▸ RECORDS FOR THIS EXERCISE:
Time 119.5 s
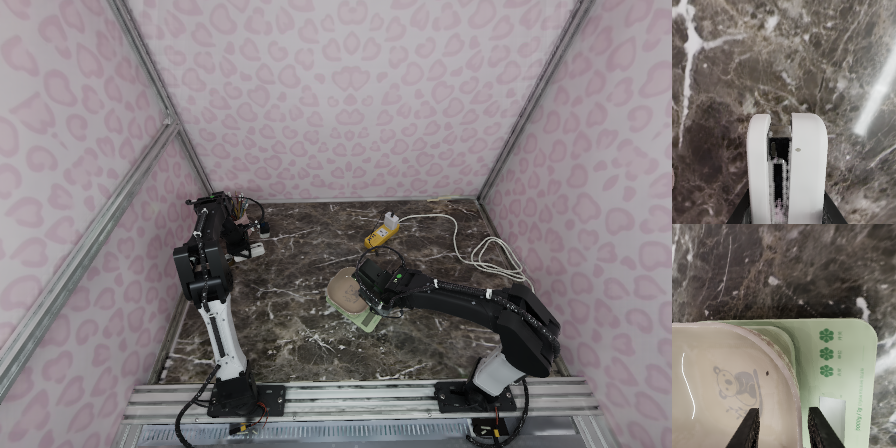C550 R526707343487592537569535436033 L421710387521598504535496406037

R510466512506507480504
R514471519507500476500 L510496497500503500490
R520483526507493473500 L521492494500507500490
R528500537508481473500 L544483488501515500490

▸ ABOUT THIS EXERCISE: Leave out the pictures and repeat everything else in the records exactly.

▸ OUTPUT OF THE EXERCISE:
Time 119.5 s
C550 R526707343487592537569535436033 L421710387521598504535496406037

R510466512506507480504
R514471519507500476500 L510496497500503500490
R520483526507493473500 L521492494500507500490
R528500537508481473500 L544483488501515500490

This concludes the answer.